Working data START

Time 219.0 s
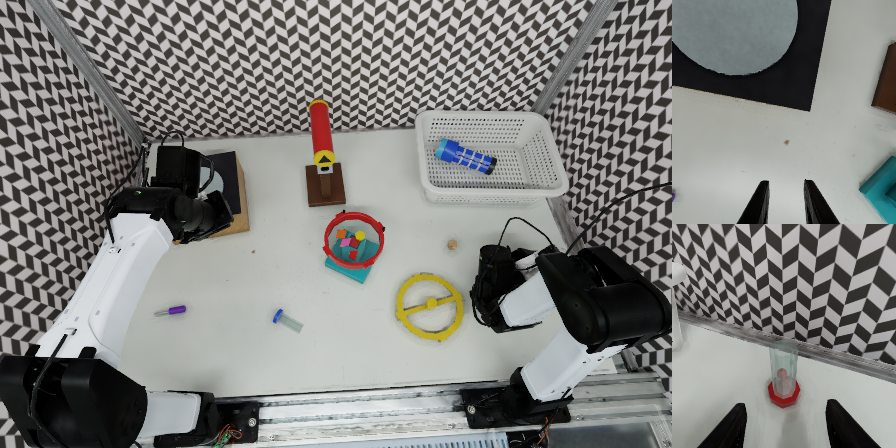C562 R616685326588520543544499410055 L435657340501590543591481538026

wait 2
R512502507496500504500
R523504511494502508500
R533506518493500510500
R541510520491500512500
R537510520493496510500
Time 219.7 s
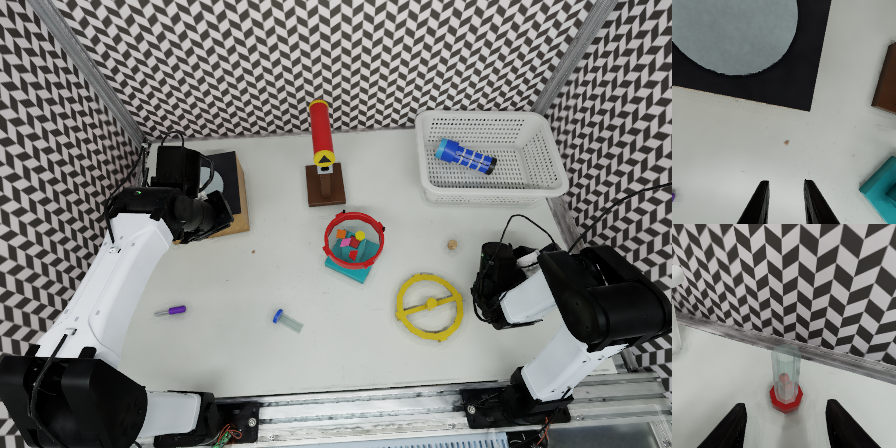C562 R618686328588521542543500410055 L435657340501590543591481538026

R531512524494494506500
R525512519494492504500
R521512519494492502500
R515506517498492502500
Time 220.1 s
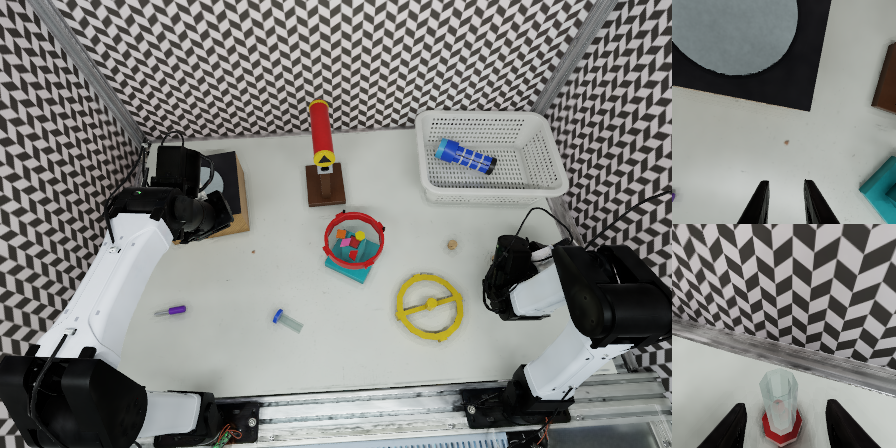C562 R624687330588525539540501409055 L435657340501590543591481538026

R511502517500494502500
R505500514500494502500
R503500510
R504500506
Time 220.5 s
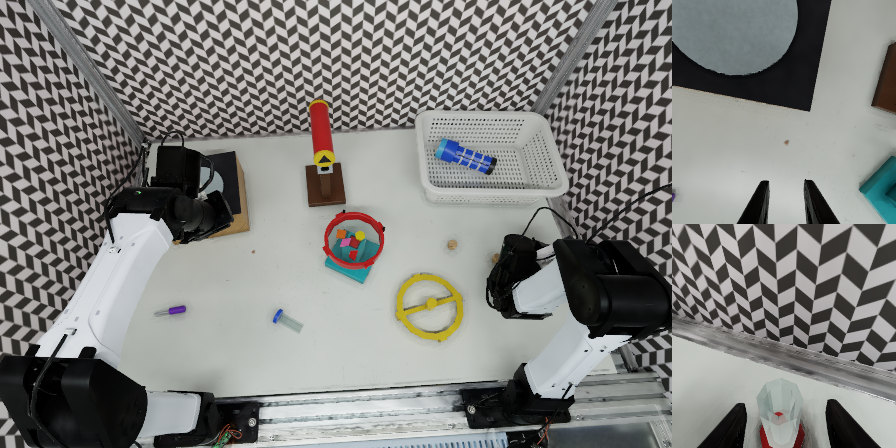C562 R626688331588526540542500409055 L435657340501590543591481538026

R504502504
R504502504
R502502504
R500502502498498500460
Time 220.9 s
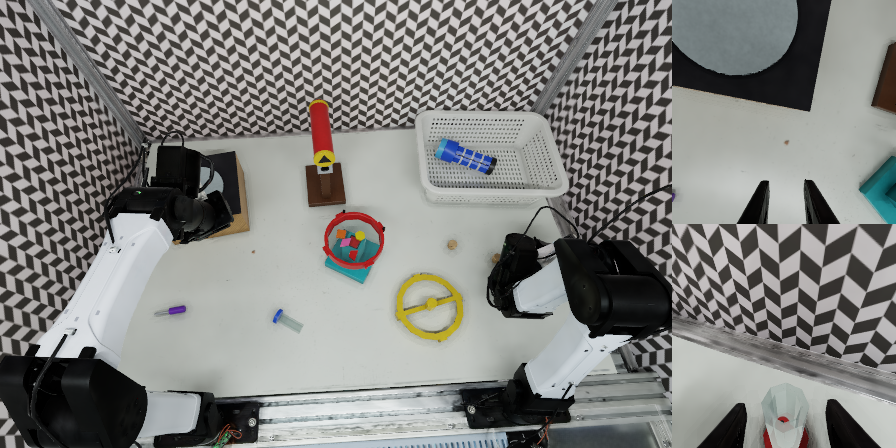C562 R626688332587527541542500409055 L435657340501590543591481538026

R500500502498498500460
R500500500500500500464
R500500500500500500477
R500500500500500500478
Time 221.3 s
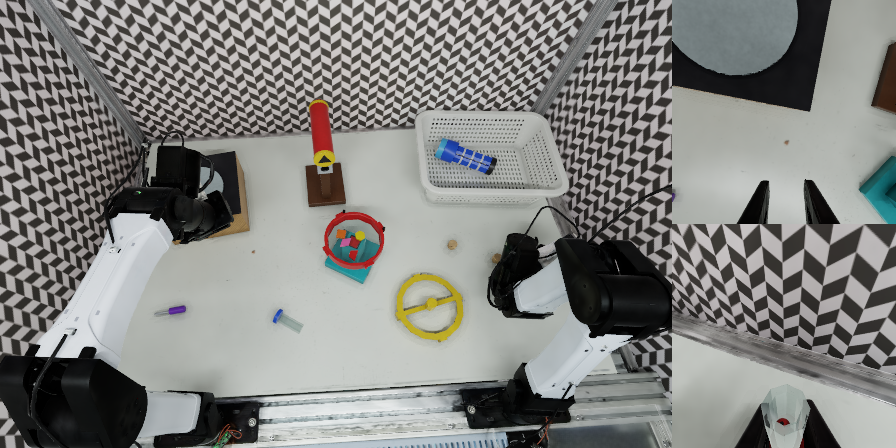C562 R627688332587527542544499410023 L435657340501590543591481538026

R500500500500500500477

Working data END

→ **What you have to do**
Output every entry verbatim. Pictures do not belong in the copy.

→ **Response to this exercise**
Time 219.0 s
C562 R616685326588520543544499410055 L435657340501590543591481538026

wait 2
R512502507496500504500
R523504511494502508500
R533506518493500510500
R541510520491500512500
R537510520493496510500
Time 219.7 s
C562 R618686328588521542543500410055 L435657340501590543591481538026

R531512524494494506500
R525512519494492504500
R521512519494492502500
R515506517498492502500
Time 220.1 s
C562 R624687330588525539540501409055 L435657340501590543591481538026

R511502517500494502500
R505500514500494502500
R503500510
R504500506
Time 220.5 s
C562 R626688331588526540542500409055 L435657340501590543591481538026

R504502504
R504502504
R502502504
R500502502498498500460
Time 220.9 s
C562 R626688332587527541542500409055 L435657340501590543591481538026

R500500502498498500460
R500500500500500500464
R500500500500500500477
R500500500500500500478
Time 221.3 s
C562 R627688332587527542544499410023 L435657340501590543591481538026

R500500500500500500477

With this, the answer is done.